Hence, it is fair to say that directors' behaviours lie at the root of many failures both in the northern hemisphere (e.g., Enron, Parmalat, WorldCom), and closer to home (e.g., HIH - Westfield, 2003; Fortex - Martin, 2004; and Feltex - Vaughan, 2009). Even so, academic investigation of the role of directors' behaviours in corporate performance remains relatively scarce.

Much of what exists follows conventional 'variance' theoretic and methodological approaches (Mohr, 1982), offering valuable, if limited, insights into the world of directors. Some of this research has rightly become established benchmarks (e.g., Hambrick, 2005). Within this convention, one theoretical perspective remains dominant, and agency theory (Jensen & Meckling, 1976) remains the base de rigueur for many doctoral theses in governance. This dominance is strange given that it lacks 'both face validity and empirical support' (Ghosal, 2005: 81; Daily, Dalton & Canella, 2003). Its attraction is that it is relatively easy to access the artifacts of the governance process, the analysis of which allows the operationalization of agency theory. Crucially, we believe that the dominance of agency theory has led (explicitly and implicitly) to a widespread belief that it is possible to legislate for behaviour, i.e., mandated structures and processes force compliance.

Unfortunately, in the case of most corporate failures, it is the moral compass of directors and chief executives that takes firms off course, and 'morality cannot be legislated' (Martin Luther King Jr. - emphasis added). Moreover, in corporate failure, an obsession with compliance often acts as a decoy for damaging phenomena or behaviours which go unnoticed until too late (Stead & Smallman, 1999).

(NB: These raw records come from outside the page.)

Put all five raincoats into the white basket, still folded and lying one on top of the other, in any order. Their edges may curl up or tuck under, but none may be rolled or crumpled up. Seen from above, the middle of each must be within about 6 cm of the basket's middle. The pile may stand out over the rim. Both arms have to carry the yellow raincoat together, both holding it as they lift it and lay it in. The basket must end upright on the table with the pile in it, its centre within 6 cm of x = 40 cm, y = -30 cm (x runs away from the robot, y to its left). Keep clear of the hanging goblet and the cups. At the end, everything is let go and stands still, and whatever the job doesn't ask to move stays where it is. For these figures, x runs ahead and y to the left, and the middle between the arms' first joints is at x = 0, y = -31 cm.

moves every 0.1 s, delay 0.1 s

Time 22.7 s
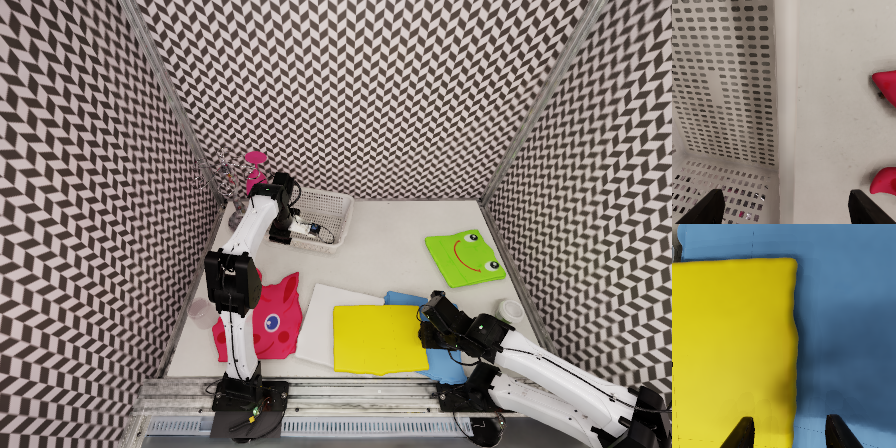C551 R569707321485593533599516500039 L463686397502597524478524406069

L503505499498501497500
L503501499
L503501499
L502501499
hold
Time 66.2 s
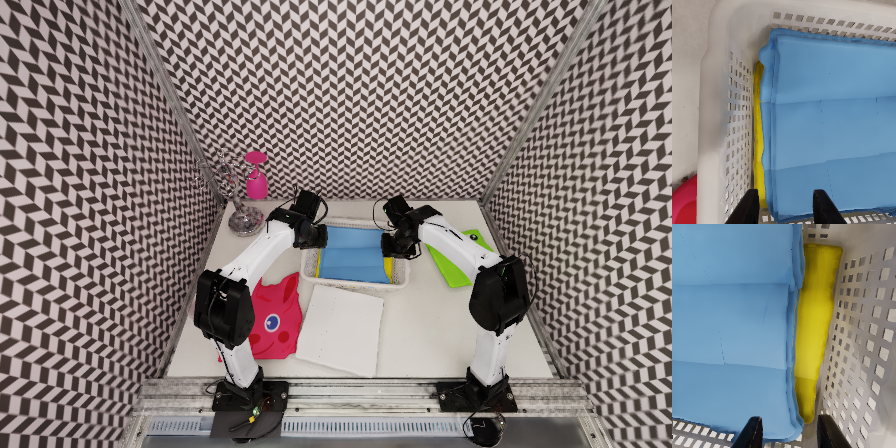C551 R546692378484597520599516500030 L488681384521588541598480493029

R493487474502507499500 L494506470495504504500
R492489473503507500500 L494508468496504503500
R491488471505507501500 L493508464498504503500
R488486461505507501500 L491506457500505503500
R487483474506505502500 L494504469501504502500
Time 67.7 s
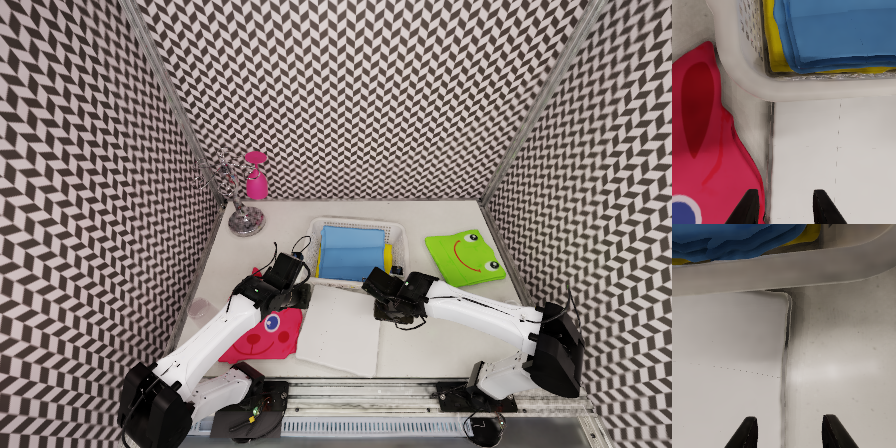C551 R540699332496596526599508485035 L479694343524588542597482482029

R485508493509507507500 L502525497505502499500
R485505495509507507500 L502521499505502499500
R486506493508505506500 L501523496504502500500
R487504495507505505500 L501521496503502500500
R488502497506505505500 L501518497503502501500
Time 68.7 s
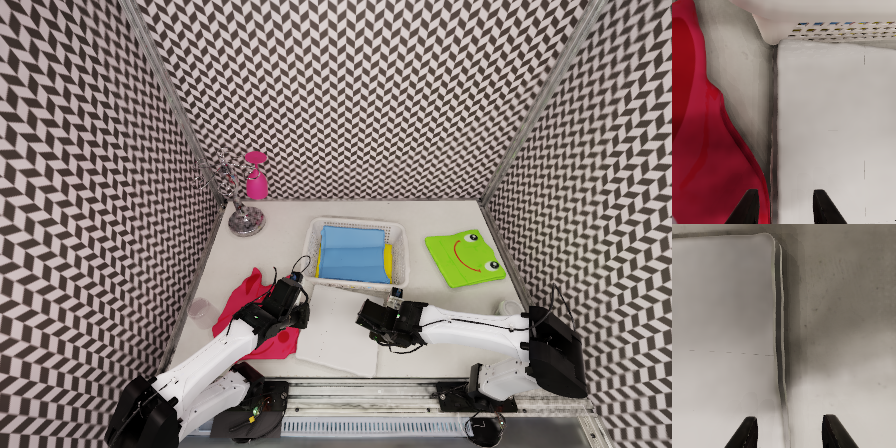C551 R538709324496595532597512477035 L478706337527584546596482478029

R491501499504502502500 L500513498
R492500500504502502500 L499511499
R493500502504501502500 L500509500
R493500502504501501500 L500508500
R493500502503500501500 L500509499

Developing process theoretic and methodological approaches (Mohr, 1982) from a non-agency perspective is more challenging. However, we argue it offers a route to a rich understanding of behaviours (Corley, 2005; Huse, 2005; Pye & Pettigrew, 2005; Roberts, McNulty & Stiles, 2005), particularly in the context of business failures with their complex socio-technical aetiology (Stead & Smallman, 1999; Weick & Sutcliffe, 2001). There is a clear need for a 'behaviorally plausible, decision-centred' theory of governance, perhaps building on a recent call to develop a Neo-Carnegie theory of the firm (Gavetti, Levinthal & Ocasio, 2007), but one which accommodates the effects of directors' 'desires, emotions and knowledge' on boardroom behaviour.

It was frustration with the apparent lack of in-depth process studies of governance that was the genesis of this Special Issue, which seeks to contribute to and widen the understanding of the research process and practice of corporate governance, and its practical application in today's organizations, whether for-profit, non-profit, governmental or others. The rich variety of theory, methods and findings that are presented in this issue successfully delve more deeply into the boardroom and provide fascinating insights on management and organizations for the benefit of scholars, educators, students, practitioners, policy-makers and consultants.